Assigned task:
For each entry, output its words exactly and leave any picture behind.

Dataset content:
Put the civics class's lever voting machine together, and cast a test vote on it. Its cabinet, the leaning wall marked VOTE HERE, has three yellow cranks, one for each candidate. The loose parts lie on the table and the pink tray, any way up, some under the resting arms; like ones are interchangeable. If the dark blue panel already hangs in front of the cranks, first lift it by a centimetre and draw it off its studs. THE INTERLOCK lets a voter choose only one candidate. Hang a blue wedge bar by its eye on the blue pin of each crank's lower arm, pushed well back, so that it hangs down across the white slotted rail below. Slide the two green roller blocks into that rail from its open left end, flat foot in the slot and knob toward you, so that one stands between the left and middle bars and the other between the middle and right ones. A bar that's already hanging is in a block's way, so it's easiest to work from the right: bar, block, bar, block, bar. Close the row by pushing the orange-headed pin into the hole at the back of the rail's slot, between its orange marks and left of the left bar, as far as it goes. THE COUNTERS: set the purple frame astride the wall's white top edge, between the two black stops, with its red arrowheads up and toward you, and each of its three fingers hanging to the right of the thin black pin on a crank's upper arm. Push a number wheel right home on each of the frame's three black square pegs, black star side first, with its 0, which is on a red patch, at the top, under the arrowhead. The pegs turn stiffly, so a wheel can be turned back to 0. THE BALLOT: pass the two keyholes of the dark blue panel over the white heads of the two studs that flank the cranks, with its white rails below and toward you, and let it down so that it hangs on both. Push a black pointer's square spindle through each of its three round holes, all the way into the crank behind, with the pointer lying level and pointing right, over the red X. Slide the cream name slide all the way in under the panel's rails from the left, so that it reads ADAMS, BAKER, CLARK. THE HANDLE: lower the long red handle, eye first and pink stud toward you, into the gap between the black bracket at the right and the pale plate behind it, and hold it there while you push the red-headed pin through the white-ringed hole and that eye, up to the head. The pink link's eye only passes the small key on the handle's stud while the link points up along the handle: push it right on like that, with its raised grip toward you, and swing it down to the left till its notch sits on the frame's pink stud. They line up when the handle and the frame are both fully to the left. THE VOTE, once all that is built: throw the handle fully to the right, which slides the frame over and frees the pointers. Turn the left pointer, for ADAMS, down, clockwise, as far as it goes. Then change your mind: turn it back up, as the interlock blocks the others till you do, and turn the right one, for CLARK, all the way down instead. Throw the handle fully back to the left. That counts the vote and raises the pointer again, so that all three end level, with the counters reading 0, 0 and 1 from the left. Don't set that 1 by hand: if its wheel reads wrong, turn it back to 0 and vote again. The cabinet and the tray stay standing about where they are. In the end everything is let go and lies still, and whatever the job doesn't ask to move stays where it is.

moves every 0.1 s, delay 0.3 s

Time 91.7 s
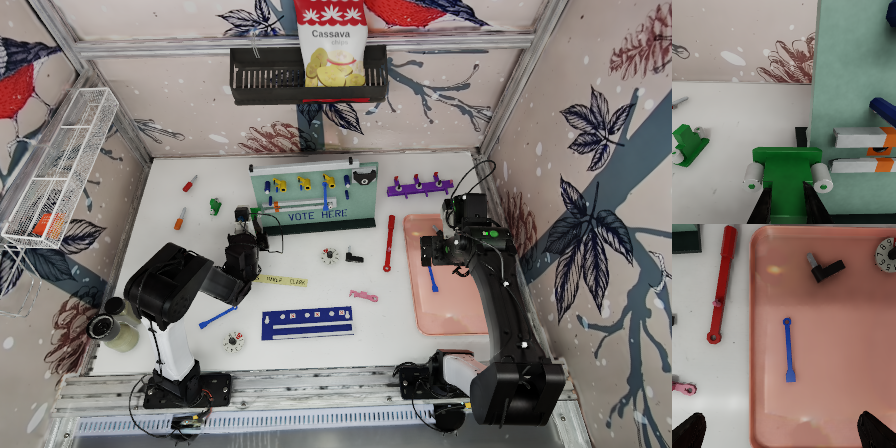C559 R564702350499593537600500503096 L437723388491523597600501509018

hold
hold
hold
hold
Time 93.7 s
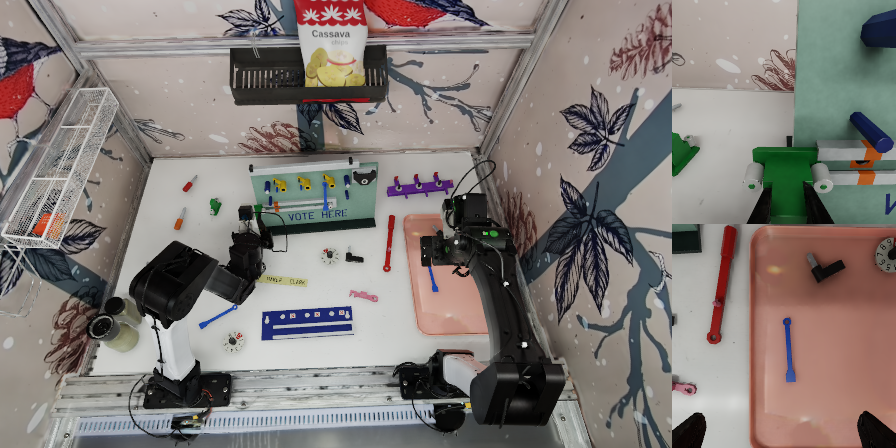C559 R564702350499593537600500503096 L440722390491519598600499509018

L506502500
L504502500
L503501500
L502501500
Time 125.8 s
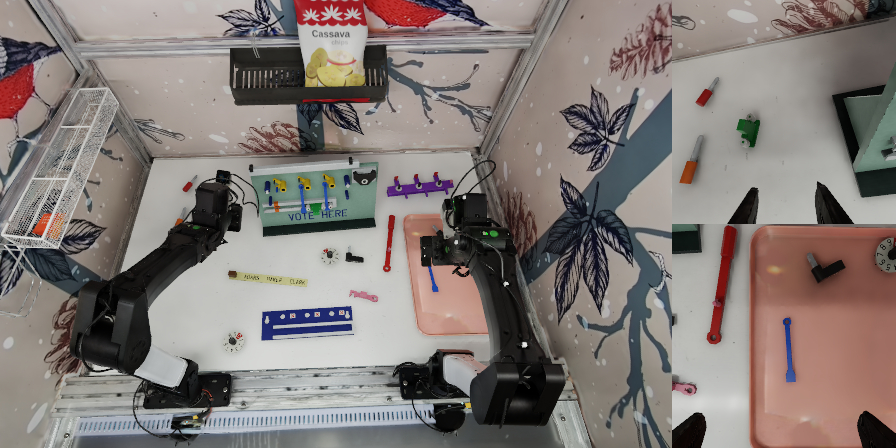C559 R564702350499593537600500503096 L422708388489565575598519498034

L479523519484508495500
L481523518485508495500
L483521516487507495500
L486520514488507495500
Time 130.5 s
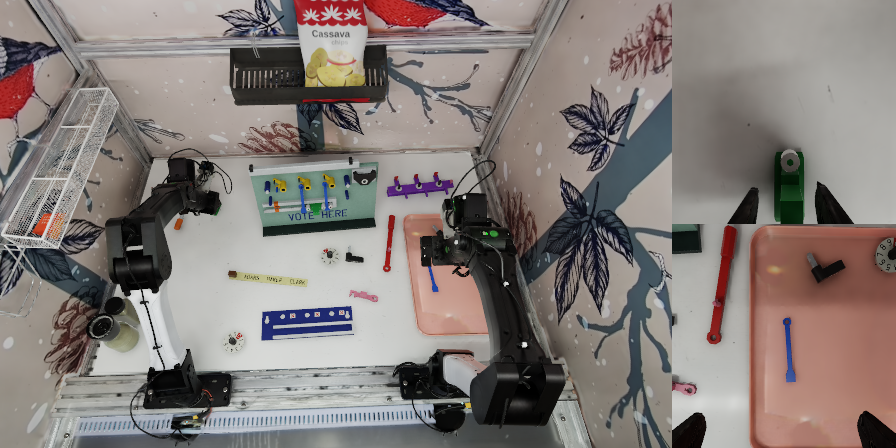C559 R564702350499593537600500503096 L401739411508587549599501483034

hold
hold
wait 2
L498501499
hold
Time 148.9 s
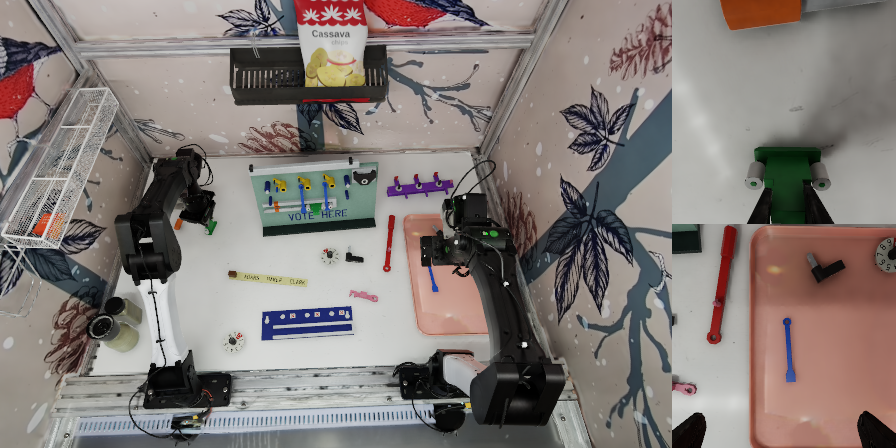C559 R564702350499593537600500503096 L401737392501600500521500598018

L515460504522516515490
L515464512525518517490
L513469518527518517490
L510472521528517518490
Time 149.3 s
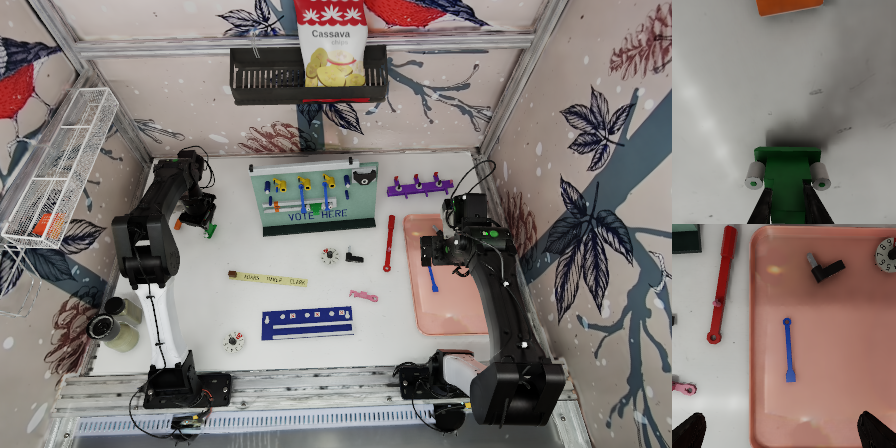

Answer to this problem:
Put the civics class's lever voting machine together, and cast a test vote on it. Its cabinet, the leaning wall marked VOTE HERE, has three yellow cranks, one for each candidate. The loose parts lie on the table and the pink tray, any way up, some under the resting arms; like ones are interchangeable. If the dark blue panel already hangs in front of the cranks, first lift it by a centimetre and draw it off its studs. THE INTERLOCK lets a voter choose only one candidate. Hang a blue wedge bar by its eye on the blue pin of each crank's lower arm, pushed well back, so that it hangs down across the white slotted rail below. Slide the two green roller blocks into that rail from its open left end, flat foot in the slot and knob toward you, so that one stands between the left and middle bars and the other between the middle and right ones. A bar that's already hanging is in a block's way, so it's easiest to work from the right: bar, block, bar, block, bar. Close the row by pushing the orange-headed pin into the hole at the back of the rail's slot, between its orange marks and left of the left bar, as far as it goes. THE COUNTERS: set the purple frame astride the wall's white top edge, between the two black stops, with its red arrowheads up and toward you, and each of its three fingers hanging to the right of the thin black pin on a crank's upper arm. Push a number wheel right home on each of the frame's three black square pegs, black star side first, with its 0, which is on a red patch, at the top, under the arrowhead. The pegs turn stiffly, so a wheel can be turned back to 0. THE BALLOT: pass the two keyholes of the dark blue panel over the white heads of the two studs that flank the cranks, with its white rails below and toward you, and let it down so that it hangs on both. Push a black pointer's square spindle through each of its three round holes, all the way into the crank behind, with the pointer lying level and pointing right, over the red X. Slide the cream name slide all the way in under the panel's rails from the left, so that it reads ADAMS, BAKER, CLARK. THE HANDLE: lower the long red handle, eye first and pink stud toward you, into the gap between the black bracket at the right and the pale plate behind it, and hold it there while you push the red-headed pin through the white-ringed hole and that eye, up to the head. The pink link's eye only passes the small key on the handle's stud while the link points up along the handle: push it right on like that, with its raised grip toward you, and swing it down to the left till its notch sits on the frame's pink stud. They line up when the handle and the frame are both fully to the left. THE VOTE, once all that is built: throw the handle fully to the right, which slides the frame over and frees the pointers. Turn the left pointer, for ADAMS, down, clockwise, as far as it goes. Then change your mind: turn it back up, as the interlock blocks the others till you do, and turn the right one, for CLARK, all the way down instead. Throw the handle fully back to the left. That counts the vote and raises the pointer again, so that all three end level, with the counters reading 0, 0 and 1 from the left. Don't set that 1 by hand: if its wheel reads wrong, turn it back to 0 and vote again. The cabinet and the tray stay standing about where they are. In the end everything is let go and lies still, and whatever the job doesn't ask to move stays where it is.

moves every 0.1 s, delay 0.3 s

Time 91.7 s
C559 R564702350499593537600500503096 L437723388491523597600501509018

hold
hold
hold
hold
Time 93.7 s
C559 R564702350499593537600500503096 L440722390491519598600499509018

L506502500
L504502500
L503501500
L502501500
Time 125.8 s
C559 R564702350499593537600500503096 L422708388489565575598519498034

L479523519484508495500
L481523518485508495500
L483521516487507495500
L486520514488507495500
Time 130.5 s
C559 R564702350499593537600500503096 L401739411508587549599501483034

hold
hold
wait 2
L498501499
hold
Time 148.9 s
C559 R564702350499593537600500503096 L401737392501600500521500598018

L515460504522516515490
L515464512525518517490
L513469518527518517490
L510472521528517518490
Time 149.3 s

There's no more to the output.